Leurs conversations avaient lieu à la dérobée, dans le corridor, sur le balcon, dans la cour, et parfois chez la vieille femme de chambre des tantes, Matréna Pavlovna, dans l’appartement de laquelle logeait Katucha et où Nekhludov venait quelquefois prendre le thé à prikouskou[1]. Et ces conversations en présence de Matrena Pavlovna étaient les plus agréables. Quand ils demeuraient seuls, leurs entretiens en souffraient. Aussitôt leurs yeux se mettaient à dire d’autres choses, beaucoup plus importantes, que celles que prononçaient leurs lèvres ; alors leurs bouches se taisaient, ils se sentaient gênés, et se quittaient aussitôt.

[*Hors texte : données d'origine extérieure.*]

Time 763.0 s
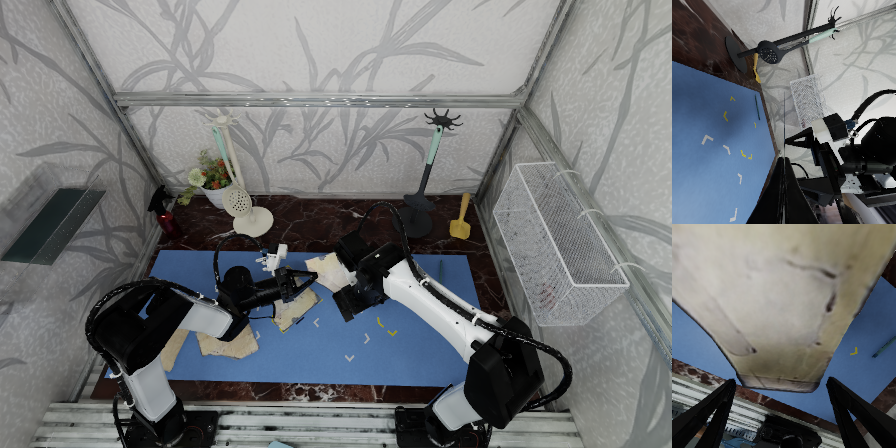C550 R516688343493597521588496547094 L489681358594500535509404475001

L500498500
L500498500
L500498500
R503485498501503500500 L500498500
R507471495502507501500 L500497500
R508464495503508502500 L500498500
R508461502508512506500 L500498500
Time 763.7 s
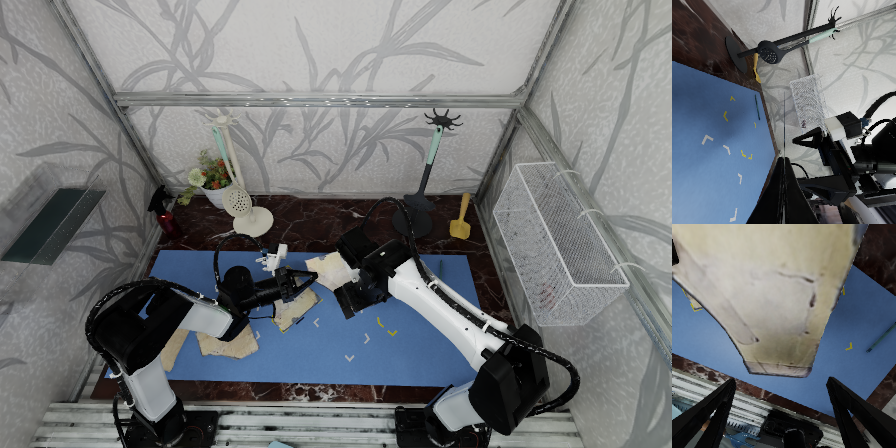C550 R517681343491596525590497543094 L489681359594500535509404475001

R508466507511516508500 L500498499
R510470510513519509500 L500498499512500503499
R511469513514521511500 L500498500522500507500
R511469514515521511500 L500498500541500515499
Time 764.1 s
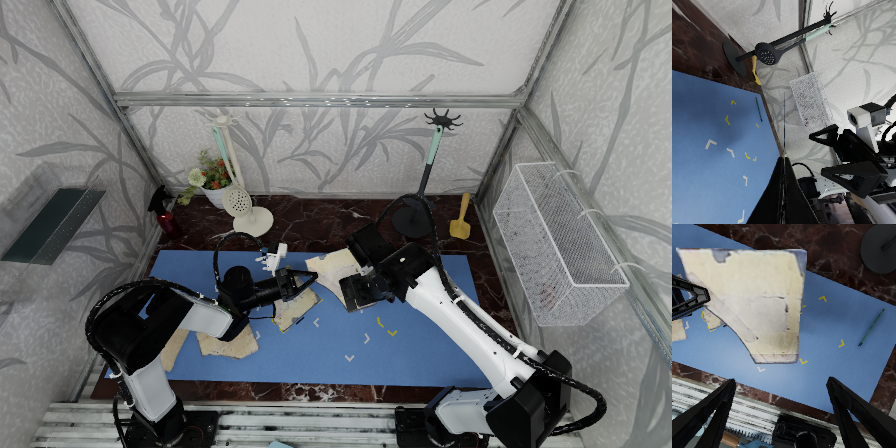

Tout le temps de son premier séjour chez ses tantes, les relations demeurèrent telles entre Nekhludov et Katucha. Ses tantes s’en aperçurent ; elles s’en inquiétèrent et même en informèrent à l’étranger, par lettre, la princesse Hélène Ivanovna, mère de Nekhludov. La tante Maria Ivanovna redoutait une liaison entre Dmitri et Katucha. Crainte vaine : Nekhludov, sans s’en douter, aimait

  1. En mordillant le sucre au lieu de le faire dissoudre dans le thé.